A bidirectional mathematical engine for Borges' infinite library.

No database. No storage. No randomness. Same input always produces identical output — across machines, across time.


What It Does

Forward: Paste any text → get its permanent address (Hexagon, Wall, Shelf, Volume).

Reverse: Give coordinates → get the 3,200-character page that has always lived there.

The Library doesn't generate text. It reveals what was always there.


Usage

Forward lookup — find where your text lives

from babel_core import format_locate

print(format_locate("call me ishmael"))

Output:

📍 Hexagon 936,177,732,035,491,926 · Wall 3 · Shelf 4 · Volume 21
(Global index: 936177732...)

This text has always existed here. It is not generated — it is found.

Reverse lookup — read a page at any coordinate

from babel_core import format_read_page

print(format_read_page(hexagon=1, wall=1, shelf=1, volume=1))

Output:

📖 Hexagon 1 · Wall 1 · Shelf 1 · Volume 1

sw,quamqysyjnki.eog,u,gl.b.u uuejbadqcfwmbegfeljp.toqwpq... (3200 chars total)

Entropy analysis — how noise-like is a page?

from babel_core import index_to_page, shannon_entropy, space_frequency, classify_page

page = index_to_page(12345)
h = shannon_entropy(page)
sp = space_frequency(page)
tag = classify_page(h, sp)
print(f"H={h:.2f} bits | space={sp:.1f}% | {tag}")

Shannon entropy thresholds (theoretical max for 29-char alphabet: log₂(29) ≈ 4.86 bits):

  • 🟢 coherent — H \x3C 3.8 and space > 14% (almost never random — that's the point)
  • 🟡 interesting — H 3.8–4.5 or space 6–14%
  • 🔴 noise — H > 4.5 or space \x3C 6%

The Codex

codex.json ships with 7 pre-mapped passages from literature and culture. Zero tokens to browse — it's a static JSON read. The coordinates are permanent and independently verifiable.

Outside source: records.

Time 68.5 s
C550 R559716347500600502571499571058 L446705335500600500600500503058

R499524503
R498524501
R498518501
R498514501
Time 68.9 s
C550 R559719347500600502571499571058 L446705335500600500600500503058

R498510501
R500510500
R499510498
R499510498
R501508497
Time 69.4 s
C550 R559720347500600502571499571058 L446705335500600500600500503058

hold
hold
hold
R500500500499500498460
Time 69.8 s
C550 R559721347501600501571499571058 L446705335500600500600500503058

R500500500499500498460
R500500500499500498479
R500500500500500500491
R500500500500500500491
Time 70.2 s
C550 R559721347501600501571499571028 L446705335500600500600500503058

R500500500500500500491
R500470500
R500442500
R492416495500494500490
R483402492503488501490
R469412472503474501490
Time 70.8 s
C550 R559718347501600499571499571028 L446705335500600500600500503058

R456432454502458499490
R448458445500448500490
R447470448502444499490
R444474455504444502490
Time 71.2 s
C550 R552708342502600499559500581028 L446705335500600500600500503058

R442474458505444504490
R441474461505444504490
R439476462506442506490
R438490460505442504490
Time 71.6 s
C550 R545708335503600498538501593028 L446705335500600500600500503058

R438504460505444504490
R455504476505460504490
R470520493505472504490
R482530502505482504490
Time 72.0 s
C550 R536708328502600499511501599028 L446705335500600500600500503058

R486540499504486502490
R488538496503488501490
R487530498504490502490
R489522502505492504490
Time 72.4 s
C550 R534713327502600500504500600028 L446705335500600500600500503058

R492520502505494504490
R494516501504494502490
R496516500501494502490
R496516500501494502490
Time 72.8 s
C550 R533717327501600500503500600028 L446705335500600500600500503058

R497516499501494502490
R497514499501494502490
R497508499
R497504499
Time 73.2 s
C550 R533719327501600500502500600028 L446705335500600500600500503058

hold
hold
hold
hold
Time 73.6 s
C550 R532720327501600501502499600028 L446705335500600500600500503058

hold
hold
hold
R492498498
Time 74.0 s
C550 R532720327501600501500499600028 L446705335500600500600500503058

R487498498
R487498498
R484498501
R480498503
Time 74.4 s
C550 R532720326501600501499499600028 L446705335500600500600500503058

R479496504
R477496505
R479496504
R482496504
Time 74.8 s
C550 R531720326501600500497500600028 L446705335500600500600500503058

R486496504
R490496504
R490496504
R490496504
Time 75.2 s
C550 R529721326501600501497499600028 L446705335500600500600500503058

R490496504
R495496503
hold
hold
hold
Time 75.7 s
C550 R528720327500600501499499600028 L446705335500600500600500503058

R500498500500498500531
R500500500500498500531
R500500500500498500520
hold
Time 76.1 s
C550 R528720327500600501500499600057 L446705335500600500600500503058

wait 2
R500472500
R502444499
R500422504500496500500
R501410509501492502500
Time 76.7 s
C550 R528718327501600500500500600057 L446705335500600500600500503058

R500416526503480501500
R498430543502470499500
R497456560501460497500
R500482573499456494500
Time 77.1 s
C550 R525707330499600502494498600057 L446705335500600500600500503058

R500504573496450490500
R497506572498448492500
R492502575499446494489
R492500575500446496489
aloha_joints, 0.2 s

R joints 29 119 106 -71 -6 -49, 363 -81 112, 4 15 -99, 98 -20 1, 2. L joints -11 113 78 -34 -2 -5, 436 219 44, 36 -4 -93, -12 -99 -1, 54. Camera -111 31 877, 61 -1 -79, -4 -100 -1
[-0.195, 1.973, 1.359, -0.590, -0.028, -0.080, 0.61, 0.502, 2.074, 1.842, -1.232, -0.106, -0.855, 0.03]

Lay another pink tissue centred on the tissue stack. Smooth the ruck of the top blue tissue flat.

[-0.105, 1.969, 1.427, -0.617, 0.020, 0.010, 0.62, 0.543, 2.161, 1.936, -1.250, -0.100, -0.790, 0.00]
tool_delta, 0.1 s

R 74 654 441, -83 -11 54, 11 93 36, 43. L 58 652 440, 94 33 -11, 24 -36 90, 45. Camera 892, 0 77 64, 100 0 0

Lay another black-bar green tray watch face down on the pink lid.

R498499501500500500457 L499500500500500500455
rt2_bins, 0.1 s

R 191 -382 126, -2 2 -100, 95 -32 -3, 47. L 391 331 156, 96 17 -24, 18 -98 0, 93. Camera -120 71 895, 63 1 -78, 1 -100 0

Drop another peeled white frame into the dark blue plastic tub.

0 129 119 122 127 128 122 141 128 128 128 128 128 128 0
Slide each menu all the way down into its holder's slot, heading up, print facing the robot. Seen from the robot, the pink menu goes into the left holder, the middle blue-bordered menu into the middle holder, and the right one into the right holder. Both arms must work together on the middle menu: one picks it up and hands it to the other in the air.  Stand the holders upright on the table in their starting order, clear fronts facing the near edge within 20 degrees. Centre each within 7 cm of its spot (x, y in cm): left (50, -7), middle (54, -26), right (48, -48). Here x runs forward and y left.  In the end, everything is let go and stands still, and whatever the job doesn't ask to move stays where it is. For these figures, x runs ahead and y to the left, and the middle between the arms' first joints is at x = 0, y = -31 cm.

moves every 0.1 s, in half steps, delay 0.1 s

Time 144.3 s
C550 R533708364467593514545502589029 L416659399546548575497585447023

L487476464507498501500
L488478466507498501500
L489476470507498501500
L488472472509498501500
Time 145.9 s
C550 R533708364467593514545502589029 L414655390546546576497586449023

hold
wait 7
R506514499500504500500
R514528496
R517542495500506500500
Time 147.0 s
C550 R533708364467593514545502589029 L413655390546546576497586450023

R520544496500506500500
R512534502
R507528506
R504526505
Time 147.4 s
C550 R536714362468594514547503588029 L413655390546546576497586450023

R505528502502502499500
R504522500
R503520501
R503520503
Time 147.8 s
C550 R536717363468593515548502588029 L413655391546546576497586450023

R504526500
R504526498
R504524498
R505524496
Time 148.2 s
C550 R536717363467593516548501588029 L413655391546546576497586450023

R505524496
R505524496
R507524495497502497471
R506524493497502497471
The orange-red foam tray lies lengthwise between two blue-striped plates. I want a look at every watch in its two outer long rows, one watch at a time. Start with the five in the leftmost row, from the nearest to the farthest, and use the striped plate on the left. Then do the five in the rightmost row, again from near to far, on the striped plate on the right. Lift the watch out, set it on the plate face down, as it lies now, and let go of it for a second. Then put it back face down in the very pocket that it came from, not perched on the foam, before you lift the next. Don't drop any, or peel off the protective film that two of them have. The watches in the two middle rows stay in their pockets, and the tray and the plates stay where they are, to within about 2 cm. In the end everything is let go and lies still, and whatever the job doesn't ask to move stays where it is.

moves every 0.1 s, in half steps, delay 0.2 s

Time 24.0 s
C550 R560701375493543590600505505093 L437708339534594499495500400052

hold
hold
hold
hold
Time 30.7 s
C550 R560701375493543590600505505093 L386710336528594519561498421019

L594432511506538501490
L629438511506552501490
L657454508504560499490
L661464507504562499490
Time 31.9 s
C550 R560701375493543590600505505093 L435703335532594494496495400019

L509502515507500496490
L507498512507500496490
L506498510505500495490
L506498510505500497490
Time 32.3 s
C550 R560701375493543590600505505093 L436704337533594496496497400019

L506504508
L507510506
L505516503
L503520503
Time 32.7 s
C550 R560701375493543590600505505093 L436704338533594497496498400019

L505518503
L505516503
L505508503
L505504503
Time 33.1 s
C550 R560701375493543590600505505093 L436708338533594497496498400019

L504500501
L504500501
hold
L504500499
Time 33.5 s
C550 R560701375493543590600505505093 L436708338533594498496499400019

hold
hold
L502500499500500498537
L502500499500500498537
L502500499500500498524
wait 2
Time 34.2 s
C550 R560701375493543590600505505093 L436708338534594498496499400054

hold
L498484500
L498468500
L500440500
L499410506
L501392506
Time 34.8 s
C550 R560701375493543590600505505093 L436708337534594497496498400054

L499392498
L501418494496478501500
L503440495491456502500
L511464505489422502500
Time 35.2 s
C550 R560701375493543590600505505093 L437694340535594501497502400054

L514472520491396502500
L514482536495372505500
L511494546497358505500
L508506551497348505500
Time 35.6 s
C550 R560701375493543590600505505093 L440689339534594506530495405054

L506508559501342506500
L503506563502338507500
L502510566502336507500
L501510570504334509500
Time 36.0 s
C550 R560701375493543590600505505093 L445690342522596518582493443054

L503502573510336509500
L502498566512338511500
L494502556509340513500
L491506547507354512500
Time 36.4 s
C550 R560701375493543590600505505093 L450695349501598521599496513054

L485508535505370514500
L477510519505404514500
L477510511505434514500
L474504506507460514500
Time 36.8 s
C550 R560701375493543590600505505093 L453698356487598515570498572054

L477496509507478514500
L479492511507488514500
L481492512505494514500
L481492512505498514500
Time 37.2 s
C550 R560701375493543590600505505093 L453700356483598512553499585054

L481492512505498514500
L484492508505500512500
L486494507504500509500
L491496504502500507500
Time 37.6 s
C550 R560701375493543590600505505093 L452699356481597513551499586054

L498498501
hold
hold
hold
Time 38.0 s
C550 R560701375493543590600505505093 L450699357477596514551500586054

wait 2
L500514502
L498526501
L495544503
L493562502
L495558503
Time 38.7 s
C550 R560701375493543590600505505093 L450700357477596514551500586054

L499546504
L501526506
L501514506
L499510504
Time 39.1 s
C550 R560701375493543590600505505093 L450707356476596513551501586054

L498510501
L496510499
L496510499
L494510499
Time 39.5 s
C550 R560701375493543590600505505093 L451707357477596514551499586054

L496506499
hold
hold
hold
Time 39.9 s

from demo import show_codex, add_to_codex

# Display all pre-mapped passages
show_codex()

# Add your own — coordinates computed and persisted immediately
add_to_codex("the medium is the message", "Understanding Media — Marshall McLuhan")

Pre-mapped passages:

  • "call me ishmael" — Moby Dick
  • "it was a bright cold day in april..." — 1984
  • "the library of babel" — Borges
  • "in the beginning god created the heavens and the earth" — Genesis 1:1
  • "to be or not to be that is the question" — Hamlet
  • "it was the best of times it was the worst of times" — A Tale of Two Cities
  • "attention is a currency" — High Noon Office

Three Demo Scripts

Run all four demos at once:

python3 demo.py

Or call individually:

from demo import locate, read_page_demo, entropy_heatmap, show_codex, add_to_codex

# Demo 1: Locate any text
locate("the library of babel")

# Demo 2: Read a page at coordinates
read_page_demo(hexagon=1, wall=1, shelf=1, volume=1)

# Demo 3: Entropy heatmap — 5 random coordinates, ranked by Shannon entropy + space frequency
entropy_heatmap(n=5)

# Demo 4: Codex — browse pre-mapped passages
show_codex()

The Math

Alphabet: abcdefghijklmnopqrstuvwxyz ,. — 29 characters (Borges' 25-char set extended to full Latin alphabet)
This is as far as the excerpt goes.